After doing some initial data cleaning (optional), you can then create summary statistics of your measured variables.

The same approach applies here for scale and subscale survey data as with behavioral data.

With this sample data, let’s start off by calculating:

  • Mean reaction time for each participant ID and for each Condition

  • Mean accuracy for each participant ID and for each Condition

# set criterion in setup section of script
rt_short_criterion <- 200
rt_long_criterion <- 5000

data_scores <- data_import |>
  mutate(RT = case_when(RT < rt_short_criterion ~ NA,
                        RT > rt_long_criterion ~ NA,
                        .default = RT),
         Accuracy = case_when(is.na(RT) ~ NA,
                              .default = Accuracy)) |>
  summarise(.by = c(ID, Condition),
            RT_mean = mean(RT, na.rm = TRUE),
            Accuracy_mean = mean(RT, na.rm = TRUE))

Pivot

Now, depending on how this data is going to be analyzed (and even what statistical software you are using to analyze the data) you may want this data frame in either long (its current form) or wide format.

Between-Subjects ANOVA

Condition is not a between-subject variable in this sample data but if you have a between-subject variable or design, you will want to keep the column(s) for that variable(s) in long format.

Within-Subjects ANOVA

Condition is a within-subject variable in this sample data. Whether you want this variable in long or wide format depends on whether you will use R or JASP to analyze the data.

  • For R, you can keep it in long format

  • For JASP, you will need to restructure it to wide format

# load tidyr in setup section of script
library(tidyr)

# set criterion in setup section of script
rt_short_criterion <- 200
rt_long_criterion <- 5000

data_scores <- data_import |>
  mutate(RT = case_when(RT < rt_short_criterion ~ NA,
                        RT > rt_long_criterion ~ NA,
                        .default = RT),
         Accuracy = case_when(is.na(RT) ~ NA,
                              .default = Accuracy)) |>
  summarise(.by = c(ID, Condition),
            RT_mean = mean(RT, na.rm = TRUE),
            Accuracy_mean = mean(RT, na.rm = TRUE)) |>
  pivot_wider(id_cols = ID,
              names_from = Condition,
              values_from = c(RT_mean, Accuracy_mean),
              names_glue = "{Condition}.{.value}")

Use the small arrow ▸ at the end of the column names to see more columns

Correlation and Regression

For correlation and regression you will want to restructure the data to wide format (same as the code above).

If you have multiple data files from different measures or tasks, that you eventually want to merge into a single data frame for analysis, it is a good idea to add the measure or task name to the column names. That way when you merge the data you know which column corresponds to which task.

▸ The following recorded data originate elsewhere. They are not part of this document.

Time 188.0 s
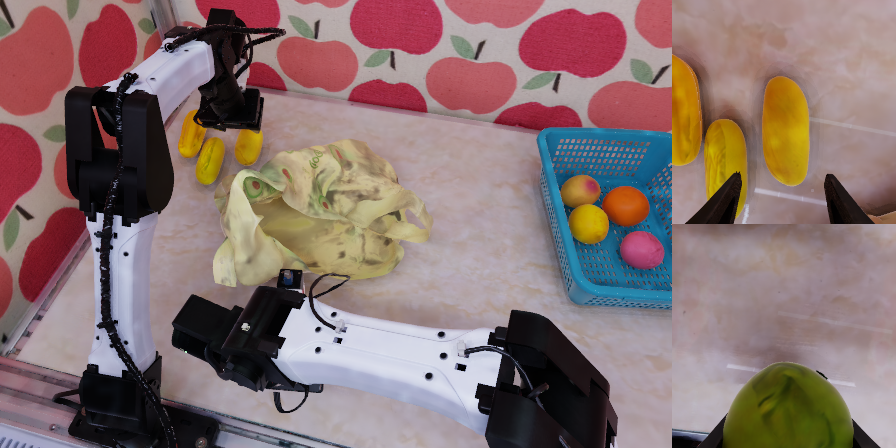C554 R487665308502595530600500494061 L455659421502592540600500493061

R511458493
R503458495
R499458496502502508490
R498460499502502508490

# load tidyr in setup section of script
library(tidyr)

# set criterion in setup section of script
rt_short_criterion <- 200
rt_long_criterion <- 5000

data_scores <- data_import |>
  mutate(RT = case_when(RT < rt_short_criterion ~ NA,
                        RT > rt_long_criterion ~ NA,
                        .default = RT),
         Accuracy = case_when(is.na(RT) ~ NA,
                              .default = Accuracy)) |>
  summarise(.by = c(ID, Condition),
            RT_mean = mean(RT, na.rm = TRUE),
            Accuracy_mean = mean(RT, na.rm = TRUE)) |>
  pivot_wider(id_cols = ID,
              names_from = Condition,
              values_from = c(RT_mean, Accuracy_mean),
              names_glue = "TaskName_{Condition}.{.value}")

Use the small arrow ▸ at the end of the column names to see more columns

Save Data

Finally, you just need to save this scored data frame to a .csv file in your data or data/scored folder and use the name of the task/measure that it came from in the file name.

Set the output_dir and output_file in the setup section of the R script, and you should not need to modify this section at all.